The plot may sound a bit hokey, but as far as MGM was concerned, the plot wasn't really the point of this film.  After the hit of Woman of the Year, studio execs knew they had a powerful pairing on their hands. Katherine Hepburn softened in the presence of Spencer Tracy (on screen and off, it seemed) while Tracy finally gained sex appeal around such a woman. But how to replicate their first success? Ultimately, this duo would create nine films together, but their first follow-up Keeper of the Flame, did not fare well with critics, though it actually made even more money than their first film. It was clear though, they needed another romantic comedy to get that spark back.

For someone who had once been labelled "box office poison" and been exiled from Hollywood for several years, Katherine Hepburn's career after her comeback seems remarkable. She essentially began producing the movies she made. She often brought Mayor scripts that fit her, asked for directors and co-stars that complimented her needs, and arranged for new talent to get screen tested and then put into pictures with her. This is exactly what happened with what would become the third Hepburn/Tracy pairing, Without Love.

Philip Barry wrote the Broadway play Without Love with Hepburn in mind for the starring role, as he had years earlier with the play turned Hepburn's career around, The Philadelphia Story (As an aside, Hepburn also acted in one more Barry play that she would later star in the movie version of.That play/film was  Holiday). Interestingly, Barry had  Spencer Tracy in mind for the male lead when they cast the play, but the producers would not hire him due to his drinking problem. They instead cast effete Elliot Nugent. The chemistry wasn't there, but Hepburn's star power was; it was enough that the play was a success and rights to the script were eventually bought by the studio. Donald Ogden Stewart adapted the Broadway show into a screenplay, just as he had done with The Philadelphia Story.

Bolstering Hepburn and Tracy were several actors who would go on to be big names. Lucille Ball took on the role Kitty Trimble, a lady who was effectively the heroine's best friend and one half of the second banana couple. Though today's audience would recognize this character's ballsy, funny attitude as prime fodder for the actress, it was new ground for Ball at the time. The Nation's review of the movie shared, "It is good to see Lucille Ball doing so well with a kind of role new to her." As for Ball's love interest, it was none other than Keenan Wynn.

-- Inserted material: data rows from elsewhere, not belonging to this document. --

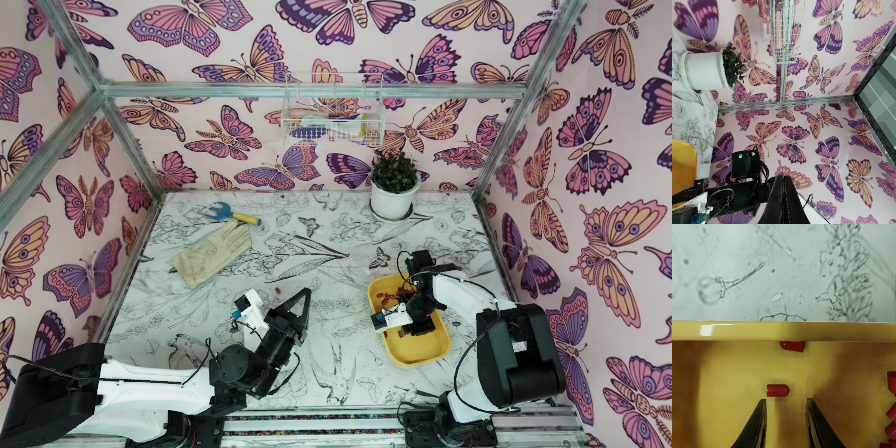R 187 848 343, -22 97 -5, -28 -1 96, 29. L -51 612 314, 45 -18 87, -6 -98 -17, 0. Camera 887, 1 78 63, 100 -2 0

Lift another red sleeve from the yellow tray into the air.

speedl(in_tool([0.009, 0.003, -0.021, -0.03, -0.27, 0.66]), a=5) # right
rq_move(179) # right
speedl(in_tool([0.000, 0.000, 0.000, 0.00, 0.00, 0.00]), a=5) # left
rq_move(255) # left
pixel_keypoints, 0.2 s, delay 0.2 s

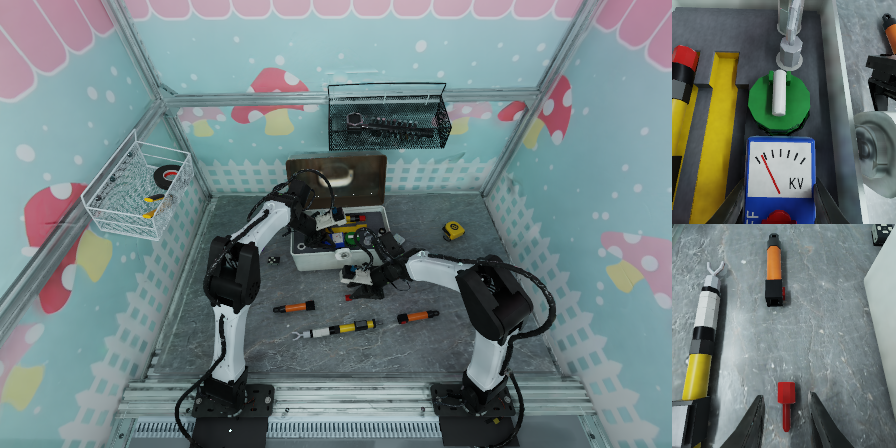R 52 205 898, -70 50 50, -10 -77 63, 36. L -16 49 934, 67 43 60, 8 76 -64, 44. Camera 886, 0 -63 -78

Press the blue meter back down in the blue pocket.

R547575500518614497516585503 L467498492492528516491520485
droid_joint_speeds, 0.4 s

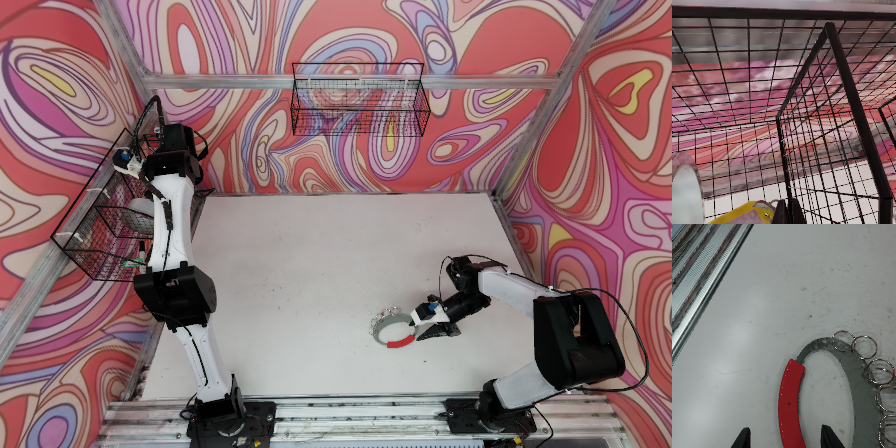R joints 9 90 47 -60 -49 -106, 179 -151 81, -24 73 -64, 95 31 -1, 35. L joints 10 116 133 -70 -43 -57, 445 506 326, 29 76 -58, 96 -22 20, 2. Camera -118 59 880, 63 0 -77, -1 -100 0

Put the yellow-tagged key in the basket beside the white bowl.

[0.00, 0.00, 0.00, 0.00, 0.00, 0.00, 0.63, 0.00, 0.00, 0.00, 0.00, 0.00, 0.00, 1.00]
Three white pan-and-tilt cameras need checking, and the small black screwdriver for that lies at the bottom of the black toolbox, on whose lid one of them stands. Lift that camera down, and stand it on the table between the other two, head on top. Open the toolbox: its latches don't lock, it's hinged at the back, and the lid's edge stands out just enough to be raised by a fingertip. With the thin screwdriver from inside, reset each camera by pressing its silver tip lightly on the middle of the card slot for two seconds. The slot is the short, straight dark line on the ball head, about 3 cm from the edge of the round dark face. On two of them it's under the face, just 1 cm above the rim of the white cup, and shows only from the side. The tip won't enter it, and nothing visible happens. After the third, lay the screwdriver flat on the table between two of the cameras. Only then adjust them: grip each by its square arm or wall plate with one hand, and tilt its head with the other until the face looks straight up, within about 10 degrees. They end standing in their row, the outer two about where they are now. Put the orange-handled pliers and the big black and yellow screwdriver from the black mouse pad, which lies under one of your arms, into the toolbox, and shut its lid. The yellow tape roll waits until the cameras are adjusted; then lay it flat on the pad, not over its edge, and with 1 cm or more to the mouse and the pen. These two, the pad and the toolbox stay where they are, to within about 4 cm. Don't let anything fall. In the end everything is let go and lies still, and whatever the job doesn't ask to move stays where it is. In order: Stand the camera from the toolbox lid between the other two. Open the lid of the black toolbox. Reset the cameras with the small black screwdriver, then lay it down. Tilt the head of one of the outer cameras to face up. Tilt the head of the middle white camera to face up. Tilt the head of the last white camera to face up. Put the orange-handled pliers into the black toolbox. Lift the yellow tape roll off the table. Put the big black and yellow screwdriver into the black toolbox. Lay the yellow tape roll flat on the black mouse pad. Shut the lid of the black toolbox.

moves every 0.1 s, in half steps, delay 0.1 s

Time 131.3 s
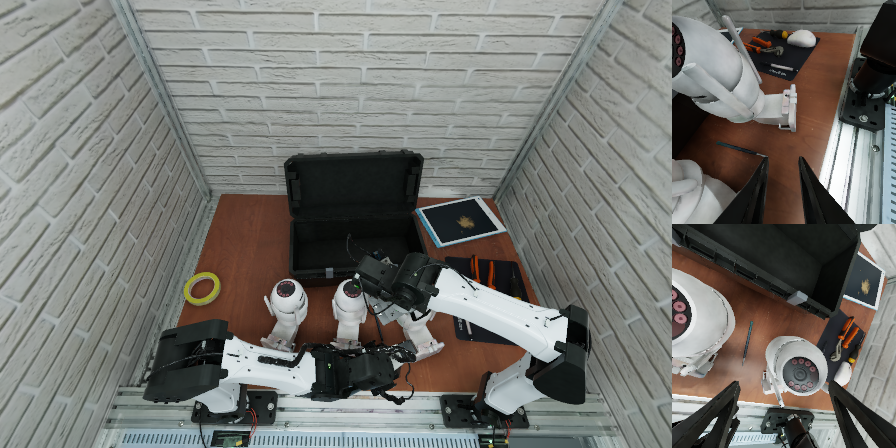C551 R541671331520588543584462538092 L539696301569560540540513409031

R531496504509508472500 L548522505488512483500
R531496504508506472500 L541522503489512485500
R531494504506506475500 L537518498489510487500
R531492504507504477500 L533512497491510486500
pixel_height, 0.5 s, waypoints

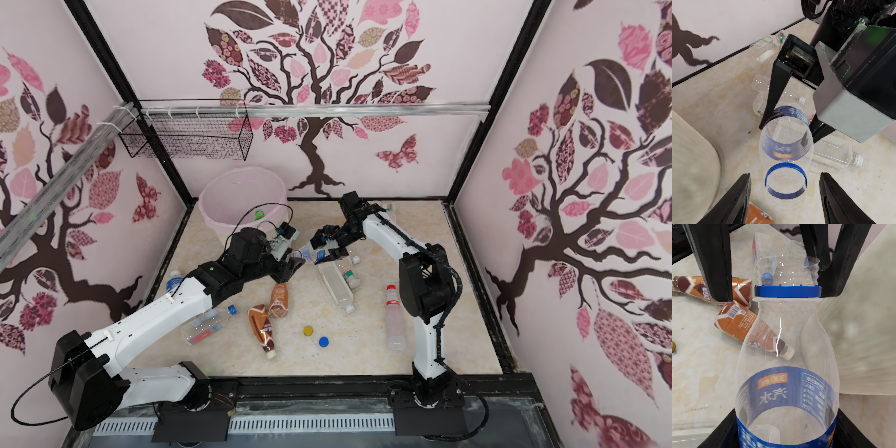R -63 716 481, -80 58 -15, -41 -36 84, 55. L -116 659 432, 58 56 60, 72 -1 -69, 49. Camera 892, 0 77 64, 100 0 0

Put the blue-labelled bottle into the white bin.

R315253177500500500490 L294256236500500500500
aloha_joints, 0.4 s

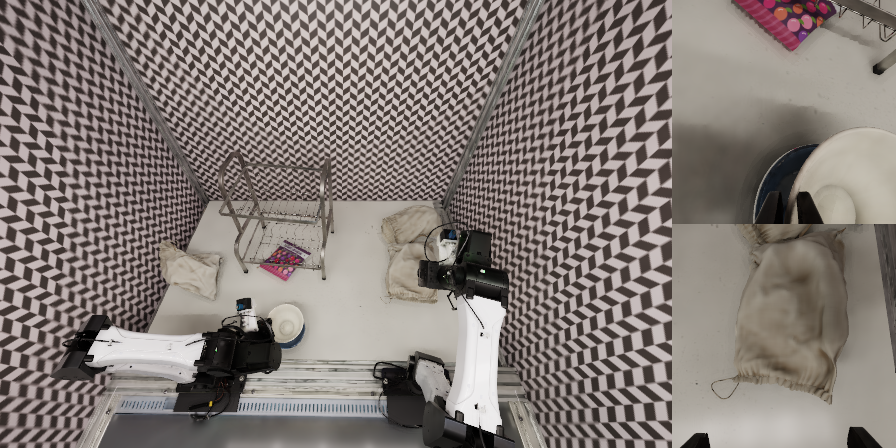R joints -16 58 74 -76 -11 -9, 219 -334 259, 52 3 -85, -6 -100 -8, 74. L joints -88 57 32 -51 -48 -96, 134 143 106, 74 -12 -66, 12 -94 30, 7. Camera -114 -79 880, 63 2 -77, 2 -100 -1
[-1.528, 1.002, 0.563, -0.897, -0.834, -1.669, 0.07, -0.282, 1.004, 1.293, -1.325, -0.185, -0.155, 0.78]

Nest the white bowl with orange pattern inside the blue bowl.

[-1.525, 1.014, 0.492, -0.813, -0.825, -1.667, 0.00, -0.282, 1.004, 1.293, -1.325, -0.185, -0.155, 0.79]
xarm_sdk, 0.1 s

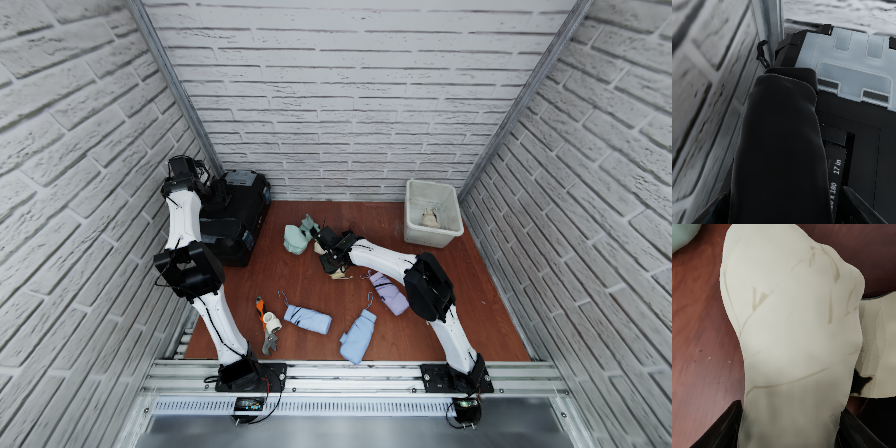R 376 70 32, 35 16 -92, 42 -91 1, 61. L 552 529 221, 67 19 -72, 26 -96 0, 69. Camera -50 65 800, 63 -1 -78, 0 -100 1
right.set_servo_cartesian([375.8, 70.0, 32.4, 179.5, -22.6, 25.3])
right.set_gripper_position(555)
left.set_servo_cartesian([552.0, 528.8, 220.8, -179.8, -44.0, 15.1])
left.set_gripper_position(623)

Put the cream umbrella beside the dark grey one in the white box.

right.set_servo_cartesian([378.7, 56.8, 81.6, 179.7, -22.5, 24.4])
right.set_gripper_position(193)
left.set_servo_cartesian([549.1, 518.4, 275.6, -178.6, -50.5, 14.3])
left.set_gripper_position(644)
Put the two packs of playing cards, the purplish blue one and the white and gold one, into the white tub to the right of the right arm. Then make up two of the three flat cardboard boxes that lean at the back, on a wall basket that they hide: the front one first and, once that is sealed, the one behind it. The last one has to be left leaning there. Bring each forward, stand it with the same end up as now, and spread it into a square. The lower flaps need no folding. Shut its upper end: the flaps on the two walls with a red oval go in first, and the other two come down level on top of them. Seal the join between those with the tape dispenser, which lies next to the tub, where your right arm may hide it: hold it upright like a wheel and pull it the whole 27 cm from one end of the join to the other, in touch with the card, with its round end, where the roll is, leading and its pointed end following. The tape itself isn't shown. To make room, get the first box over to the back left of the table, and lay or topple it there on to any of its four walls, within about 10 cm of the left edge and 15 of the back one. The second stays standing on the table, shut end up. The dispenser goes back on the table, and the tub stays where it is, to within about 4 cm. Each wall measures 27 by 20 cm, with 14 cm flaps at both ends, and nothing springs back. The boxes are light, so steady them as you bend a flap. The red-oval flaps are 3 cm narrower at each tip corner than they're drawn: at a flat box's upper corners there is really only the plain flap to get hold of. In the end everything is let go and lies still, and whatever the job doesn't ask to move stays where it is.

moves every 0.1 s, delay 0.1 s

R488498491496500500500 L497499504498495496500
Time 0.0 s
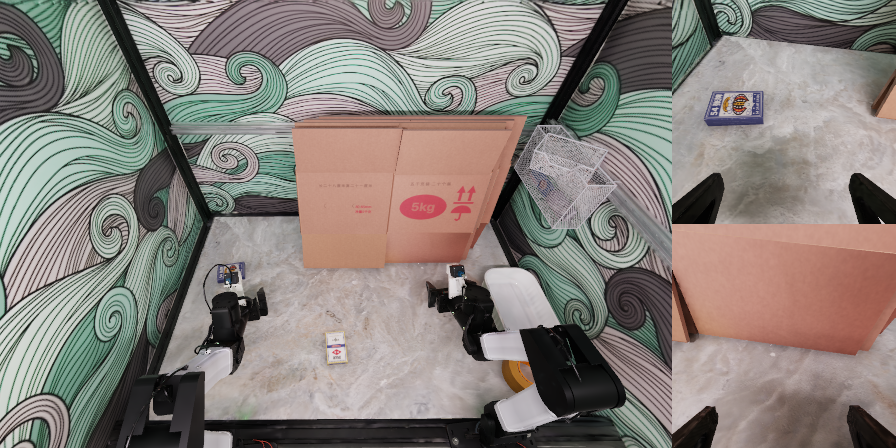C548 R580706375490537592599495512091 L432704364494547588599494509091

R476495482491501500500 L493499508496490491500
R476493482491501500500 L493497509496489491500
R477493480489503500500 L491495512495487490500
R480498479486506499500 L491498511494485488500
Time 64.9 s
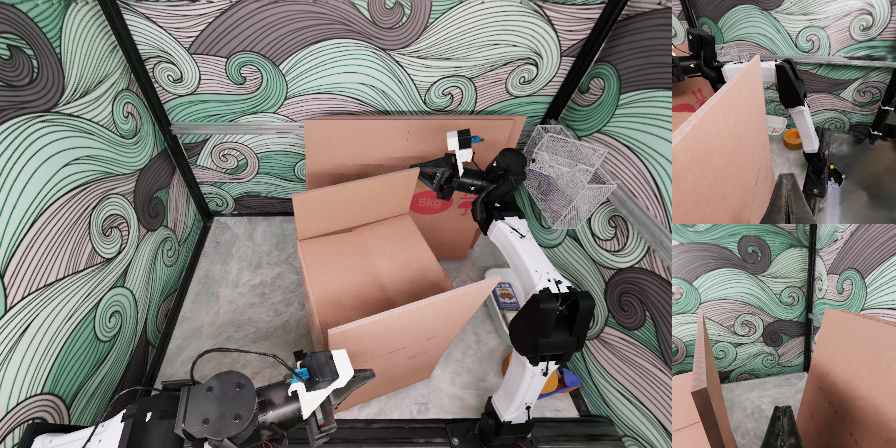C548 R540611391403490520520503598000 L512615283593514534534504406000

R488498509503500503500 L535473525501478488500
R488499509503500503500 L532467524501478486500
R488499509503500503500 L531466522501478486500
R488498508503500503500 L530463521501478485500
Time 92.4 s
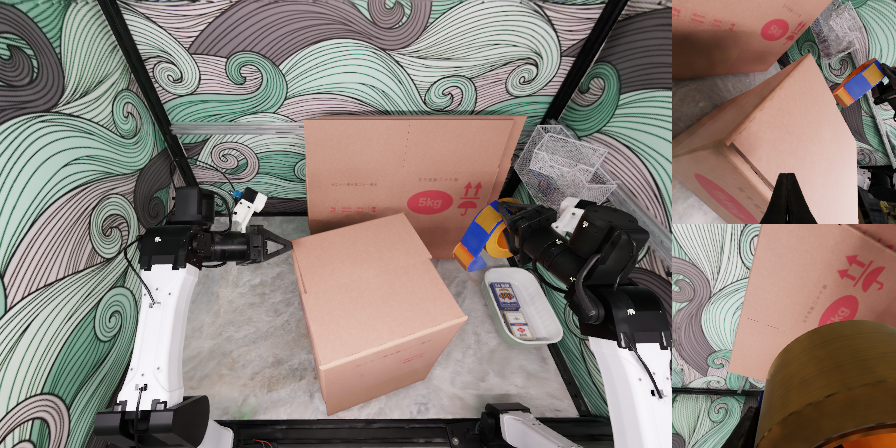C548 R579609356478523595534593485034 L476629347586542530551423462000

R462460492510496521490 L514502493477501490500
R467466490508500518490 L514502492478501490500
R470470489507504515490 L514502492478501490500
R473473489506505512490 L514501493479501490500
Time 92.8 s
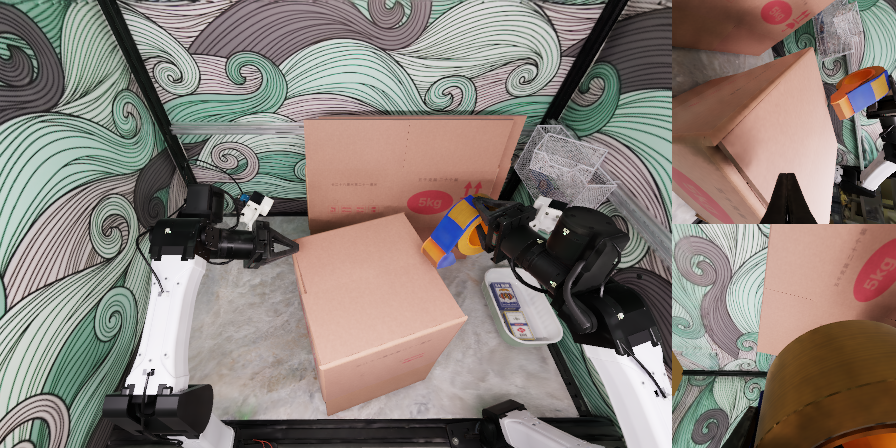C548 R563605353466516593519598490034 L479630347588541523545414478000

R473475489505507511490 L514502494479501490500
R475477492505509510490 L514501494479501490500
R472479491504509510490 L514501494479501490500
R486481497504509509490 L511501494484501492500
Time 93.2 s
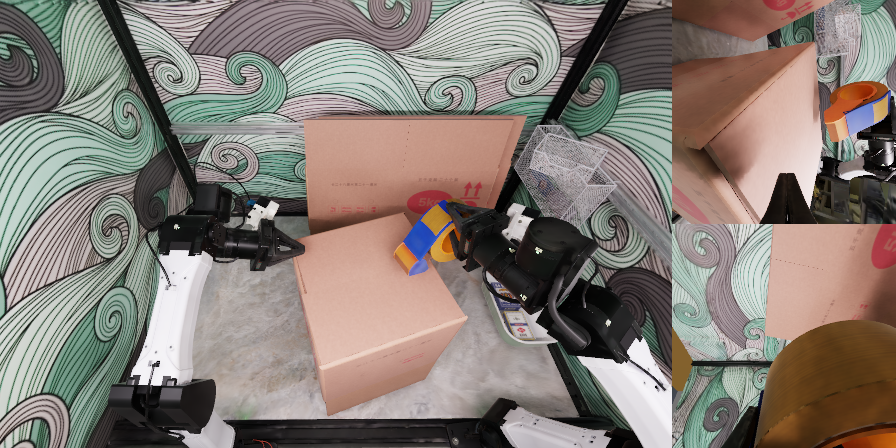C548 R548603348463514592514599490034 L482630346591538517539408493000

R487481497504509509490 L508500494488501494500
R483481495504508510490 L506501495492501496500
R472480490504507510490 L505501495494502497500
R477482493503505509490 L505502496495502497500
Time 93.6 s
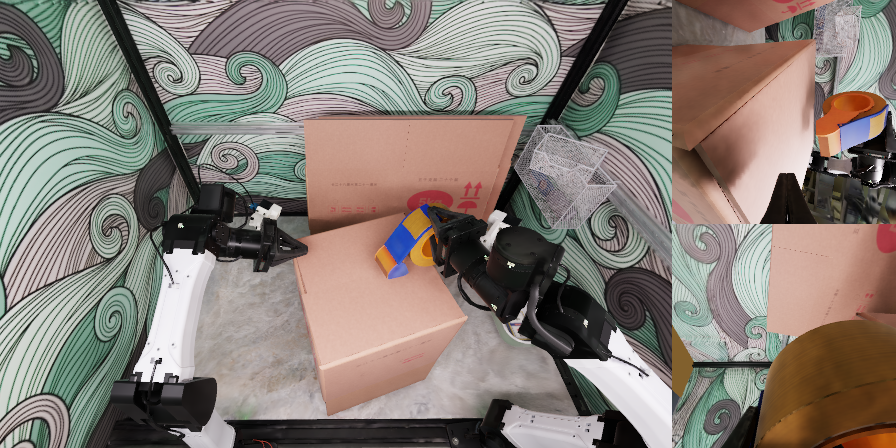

On paper it looks like the film has everything you could ask for- a good playwright and script doctor; a leading couple to die for; and a cast of dynamos even for the support roles. Still, Without Love earned only a lukewarm reception from critics and deservedly so. The New York Times perhaps said it best, when it urged the public, "[that] you should all go to the theatre, for, despite its gab and weaknesses in spots, 'Without Love' is really most amusing." Being "amusing" is hardly the worst a film could be, but it is faint praise. In its own review, the Harrison Report seemed to point out that the film's strongest quality is its weakest too, stating "[The film has] more talk than action, but the sparkling dialogue is a compensating factor."

Overall, in addition to a contrived plot, the tension never mounts to the tension present in Woman of the Year or Adams Rib. Yet, even while that lack of tension makes the film feel a bit unfocussed, for me, it  also feels a bit more relaxing to watch too. Both main actors are allowed some fun comedic moments without veering into the truly madcap. It is the quite moments that seem to sell the story though. Tracy's best performance soften project a calm and understated presence, as is the case here, and Hepburn's character, a widow, is allowed to be vulnerable as well as intelligent. The supporting cast is fun and funny too. Overall, it may not be the most stand-out of their work together, but this Hepburn/Tracy film is solidly enjoyable, one you can't watch Without Love.